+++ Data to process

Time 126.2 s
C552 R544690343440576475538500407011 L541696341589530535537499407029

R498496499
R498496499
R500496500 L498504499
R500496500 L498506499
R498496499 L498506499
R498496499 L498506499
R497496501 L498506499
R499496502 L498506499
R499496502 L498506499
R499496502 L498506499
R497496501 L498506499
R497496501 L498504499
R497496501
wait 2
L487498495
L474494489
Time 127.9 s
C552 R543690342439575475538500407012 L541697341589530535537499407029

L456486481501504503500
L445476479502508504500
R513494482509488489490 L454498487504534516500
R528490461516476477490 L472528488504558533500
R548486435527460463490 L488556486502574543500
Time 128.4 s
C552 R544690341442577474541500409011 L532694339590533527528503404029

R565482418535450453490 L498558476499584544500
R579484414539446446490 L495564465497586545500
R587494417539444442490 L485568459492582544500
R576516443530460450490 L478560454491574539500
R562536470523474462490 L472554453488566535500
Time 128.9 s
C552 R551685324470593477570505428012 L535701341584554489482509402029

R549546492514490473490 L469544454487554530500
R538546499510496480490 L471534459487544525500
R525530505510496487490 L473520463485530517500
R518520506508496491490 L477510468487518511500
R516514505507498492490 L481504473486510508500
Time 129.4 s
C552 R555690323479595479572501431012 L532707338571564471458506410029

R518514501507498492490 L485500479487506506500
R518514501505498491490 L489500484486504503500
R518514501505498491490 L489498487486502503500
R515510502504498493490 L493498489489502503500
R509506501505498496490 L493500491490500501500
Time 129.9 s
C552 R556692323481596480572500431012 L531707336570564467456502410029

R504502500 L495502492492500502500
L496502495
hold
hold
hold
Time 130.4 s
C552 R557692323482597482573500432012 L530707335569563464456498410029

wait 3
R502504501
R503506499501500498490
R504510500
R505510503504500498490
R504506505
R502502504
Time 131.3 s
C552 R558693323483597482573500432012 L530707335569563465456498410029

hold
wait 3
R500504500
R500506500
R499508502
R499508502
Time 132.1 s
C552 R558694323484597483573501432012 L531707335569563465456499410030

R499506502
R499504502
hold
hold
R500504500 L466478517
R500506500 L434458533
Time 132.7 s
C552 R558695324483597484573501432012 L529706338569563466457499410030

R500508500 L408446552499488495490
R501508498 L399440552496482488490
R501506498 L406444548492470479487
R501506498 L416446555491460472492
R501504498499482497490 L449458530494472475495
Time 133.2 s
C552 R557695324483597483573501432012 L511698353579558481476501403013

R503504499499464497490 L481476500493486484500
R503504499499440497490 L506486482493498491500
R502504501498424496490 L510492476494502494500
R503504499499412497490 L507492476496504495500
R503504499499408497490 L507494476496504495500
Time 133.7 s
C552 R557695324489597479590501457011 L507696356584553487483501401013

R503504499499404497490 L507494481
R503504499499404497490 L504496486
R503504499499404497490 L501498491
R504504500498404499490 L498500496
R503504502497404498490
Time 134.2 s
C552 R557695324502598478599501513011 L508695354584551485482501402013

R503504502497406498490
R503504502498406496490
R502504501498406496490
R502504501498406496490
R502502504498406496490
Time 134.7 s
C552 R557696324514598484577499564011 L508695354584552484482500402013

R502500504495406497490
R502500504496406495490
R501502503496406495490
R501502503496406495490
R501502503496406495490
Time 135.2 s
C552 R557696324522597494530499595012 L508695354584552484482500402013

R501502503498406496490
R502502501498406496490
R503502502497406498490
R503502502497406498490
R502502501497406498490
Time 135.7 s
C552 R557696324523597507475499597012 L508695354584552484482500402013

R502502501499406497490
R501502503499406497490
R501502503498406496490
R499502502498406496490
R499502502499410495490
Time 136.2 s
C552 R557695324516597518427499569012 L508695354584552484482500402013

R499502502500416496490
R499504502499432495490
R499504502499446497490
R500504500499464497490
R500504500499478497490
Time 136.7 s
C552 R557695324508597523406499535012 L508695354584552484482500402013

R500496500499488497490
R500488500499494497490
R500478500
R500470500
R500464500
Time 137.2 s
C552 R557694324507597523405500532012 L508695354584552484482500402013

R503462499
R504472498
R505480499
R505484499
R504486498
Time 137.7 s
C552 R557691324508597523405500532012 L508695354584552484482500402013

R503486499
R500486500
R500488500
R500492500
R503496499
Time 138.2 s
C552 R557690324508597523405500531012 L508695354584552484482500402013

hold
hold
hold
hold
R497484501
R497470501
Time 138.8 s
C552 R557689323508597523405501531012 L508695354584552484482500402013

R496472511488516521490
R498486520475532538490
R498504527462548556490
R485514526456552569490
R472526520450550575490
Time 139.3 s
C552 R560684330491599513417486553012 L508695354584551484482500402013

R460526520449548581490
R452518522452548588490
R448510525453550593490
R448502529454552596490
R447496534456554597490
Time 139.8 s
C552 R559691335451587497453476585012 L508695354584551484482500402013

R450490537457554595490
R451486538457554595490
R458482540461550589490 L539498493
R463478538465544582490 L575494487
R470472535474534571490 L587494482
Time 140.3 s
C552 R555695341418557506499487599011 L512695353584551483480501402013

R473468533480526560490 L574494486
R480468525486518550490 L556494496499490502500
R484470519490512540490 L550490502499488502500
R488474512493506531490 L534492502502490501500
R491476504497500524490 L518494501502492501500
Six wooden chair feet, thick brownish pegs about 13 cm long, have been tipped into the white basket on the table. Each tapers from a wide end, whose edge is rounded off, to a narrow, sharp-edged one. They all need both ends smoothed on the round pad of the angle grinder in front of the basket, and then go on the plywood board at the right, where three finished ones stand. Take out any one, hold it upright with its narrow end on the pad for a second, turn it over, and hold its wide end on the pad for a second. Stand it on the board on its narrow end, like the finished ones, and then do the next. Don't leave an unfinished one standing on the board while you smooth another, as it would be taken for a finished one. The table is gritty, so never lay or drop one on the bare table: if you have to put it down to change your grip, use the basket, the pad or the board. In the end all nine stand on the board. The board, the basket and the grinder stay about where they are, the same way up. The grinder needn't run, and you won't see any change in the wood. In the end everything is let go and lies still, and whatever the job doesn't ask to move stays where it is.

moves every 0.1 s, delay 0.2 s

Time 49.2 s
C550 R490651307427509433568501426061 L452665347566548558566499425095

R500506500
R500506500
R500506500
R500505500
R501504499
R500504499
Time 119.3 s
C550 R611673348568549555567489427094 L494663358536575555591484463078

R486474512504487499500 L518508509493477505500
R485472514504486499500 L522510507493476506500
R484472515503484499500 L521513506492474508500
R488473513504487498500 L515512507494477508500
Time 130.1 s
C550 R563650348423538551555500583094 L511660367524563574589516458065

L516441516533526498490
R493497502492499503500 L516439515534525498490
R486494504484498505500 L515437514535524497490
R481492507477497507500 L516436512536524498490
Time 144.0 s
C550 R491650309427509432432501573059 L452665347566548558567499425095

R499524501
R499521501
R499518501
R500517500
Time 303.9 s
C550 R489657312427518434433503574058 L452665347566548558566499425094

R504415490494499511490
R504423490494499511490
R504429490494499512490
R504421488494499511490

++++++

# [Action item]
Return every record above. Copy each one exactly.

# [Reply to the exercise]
Time 126.2 s
C552 R544690343440576475538500407011 L541696341589530535537499407029

R498496499
R498496499
R500496500 L498504499
R500496500 L498506499
R498496499 L498506499
R498496499 L498506499
R497496501 L498506499
R499496502 L498506499
R499496502 L498506499
R499496502 L498506499
R497496501 L498506499
R497496501 L498504499
R497496501
wait 2
L487498495
L474494489
Time 127.9 s
C552 R543690342439575475538500407012 L541697341589530535537499407029

L456486481501504503500
L445476479502508504500
R513494482509488489490 L454498487504534516500
R528490461516476477490 L472528488504558533500
R548486435527460463490 L488556486502574543500
Time 128.4 s
C552 R544690341442577474541500409011 L532694339590533527528503404029

R565482418535450453490 L498558476499584544500
R579484414539446446490 L495564465497586545500
R587494417539444442490 L485568459492582544500
R576516443530460450490 L478560454491574539500
R562536470523474462490 L472554453488566535500
Time 128.9 s
C552 R551685324470593477570505428012 L535701341584554489482509402029

R549546492514490473490 L469544454487554530500
R538546499510496480490 L471534459487544525500
R525530505510496487490 L473520463485530517500
R518520506508496491490 L477510468487518511500
R516514505507498492490 L481504473486510508500
Time 129.4 s
C552 R555690323479595479572501431012 L532707338571564471458506410029

R518514501507498492490 L485500479487506506500
R518514501505498491490 L489500484486504503500
R518514501505498491490 L489498487486502503500
R515510502504498493490 L493498489489502503500
R509506501505498496490 L493500491490500501500
Time 129.9 s
C552 R556692323481596480572500431012 L531707336570564467456502410029

R504502500 L495502492492500502500
L496502495
hold
hold
hold
Time 130.4 s
C552 R557692323482597482573500432012 L530707335569563464456498410029

wait 3
R502504501
R503506499501500498490
R504510500
R505510503504500498490
R504506505
R502502504
Time 131.3 s
C552 R558693323483597482573500432012 L530707335569563465456498410029

hold
wait 3
R500504500
R500506500
R499508502
R499508502
Time 132.1 s
C552 R558694323484597483573501432012 L531707335569563465456499410030

R499506502
R499504502
hold
hold
R500504500 L466478517
R500506500 L434458533
Time 132.7 s
C552 R558695324483597484573501432012 L529706338569563466457499410030

R500508500 L408446552499488495490
R501508498 L399440552496482488490
R501506498 L406444548492470479487
R501506498 L416446555491460472492
R501504498499482497490 L449458530494472475495
Time 133.2 s
C552 R557695324483597483573501432012 L511698353579558481476501403013

R503504499499464497490 L481476500493486484500
R503504499499440497490 L506486482493498491500
R502504501498424496490 L510492476494502494500
R503504499499412497490 L507492476496504495500
R503504499499408497490 L507494476496504495500
Time 133.7 s
C552 R557695324489597479590501457011 L507696356584553487483501401013

R503504499499404497490 L507494481
R503504499499404497490 L504496486
R503504499499404497490 L501498491
R504504500498404499490 L498500496
R503504502497404498490
Time 134.2 s
C552 R557695324502598478599501513011 L508695354584551485482501402013

R503504502497406498490
R503504502498406496490
R502504501498406496490
R502504501498406496490
R502502504498406496490
Time 134.7 s
C552 R557696324514598484577499564011 L508695354584552484482500402013

R502500504495406497490
R502500504496406495490
R501502503496406495490
R501502503496406495490
R501502503496406495490
Time 135.2 s
C552 R557696324522597494530499595012 L508695354584552484482500402013

R501502503498406496490
R502502501498406496490
R503502502497406498490
R503502502497406498490
R502502501497406498490
Time 135.7 s
C552 R557696324523597507475499597012 L508695354584552484482500402013

R502502501499406497490
R501502503499406497490
R501502503498406496490
R499502502498406496490
R499502502499410495490
Time 136.2 s
C552 R557695324516597518427499569012 L508695354584552484482500402013

R499502502500416496490
R499504502499432495490
R499504502499446497490
R500504500499464497490
R500504500499478497490
Time 136.7 s
C552 R557695324508597523406499535012 L508695354584552484482500402013

R500496500499488497490
R500488500499494497490
R500478500
R500470500
R500464500
Time 137.2 s
C552 R557694324507597523405500532012 L508695354584552484482500402013

R503462499
R504472498
R505480499
R505484499
R504486498
Time 137.7 s
C552 R557691324508597523405500532012 L508695354584552484482500402013

R503486499
R500486500
R500488500
R500492500
R503496499
Time 138.2 s
C552 R557690324508597523405500531012 L508695354584552484482500402013

hold
hold
hold
hold
R497484501
R497470501
Time 138.8 s
C552 R557689323508597523405501531012 L508695354584552484482500402013

R496472511488516521490
R498486520475532538490
R498504527462548556490
R485514526456552569490
R472526520450550575490
Time 139.3 s
C552 R560684330491599513417486553012 L508695354584551484482500402013

R460526520449548581490
R452518522452548588490
R448510525453550593490
R448502529454552596490
R447496534456554597490
Time 139.8 s
C552 R559691335451587497453476585012 L508695354584551484482500402013

R450490537457554595490
R451486538457554595490
R458482540461550589490 L539498493
R463478538465544582490 L575494487
R470472535474534571490 L587494482
Time 140.3 s
C552 R555695341418557506499487599011 L512695353584551483480501402013

R473468533480526560490 L574494486
R480468525486518550490 L556494496499490502500
R484470519490512540490 L550490502499488502500
R488474512493506531490 L534492502502490501500
R491476504497500524490 L518494501502492501500
Six wooden chair feet, thick brownish pegs about 13 cm long, have been tipped into the white basket on the table. Each tapers from a wide end, whose edge is rounded off, to a narrow, sharp-edged one. They all need both ends smoothed on the round pad of the angle grinder in front of the basket, and then go on the plywood board at the right, where three finished ones stand. Take out any one, hold it upright with its narrow end on the pad for a second, turn it over, and hold its wide end on the pad for a second. Stand it on the board on its narrow end, like the finished ones, and then do the next. Don't leave an unfinished one standing on the board while you smooth another, as it would be taken for a finished one. The table is gritty, so never lay or drop one on the bare table: if you have to put it down to change your grip, use the basket, the pad or the board. In the end all nine stand on the board. The board, the basket and the grinder stay about where they are, the same way up. The grinder needn't run, and you won't see any change in the wood. In the end everything is let go and lies still, and whatever the job doesn't ask to move stays where it is.

moves every 0.1 s, delay 0.2 s

Time 49.2 s
C550 R490651307427509433568501426061 L452665347566548558566499425095

R500506500
R500506500
R500506500
R500505500
R501504499
R500504499
Time 119.3 s
C550 R611673348568549555567489427094 L494663358536575555591484463078

R486474512504487499500 L518508509493477505500
R485472514504486499500 L522510507493476506500
R484472515503484499500 L521513506492474508500
R488473513504487498500 L515512507494477508500
Time 130.1 s
C550 R563650348423538551555500583094 L511660367524563574589516458065

L516441516533526498490
R493497502492499503500 L516439515534525498490
R486494504484498505500 L515437514535524497490
R481492507477497507500 L516436512536524498490
Time 144.0 s
C550 R491650309427509432432501573059 L452665347566548558567499425095

R499524501
R499521501
R499518501
R500517500
Time 303.9 s
C550 R489657312427518434433503574058 L452665347566548558566499425094

R504415490494499511490
R504423490494499511490
R504429490494499512490
R504421488494499511490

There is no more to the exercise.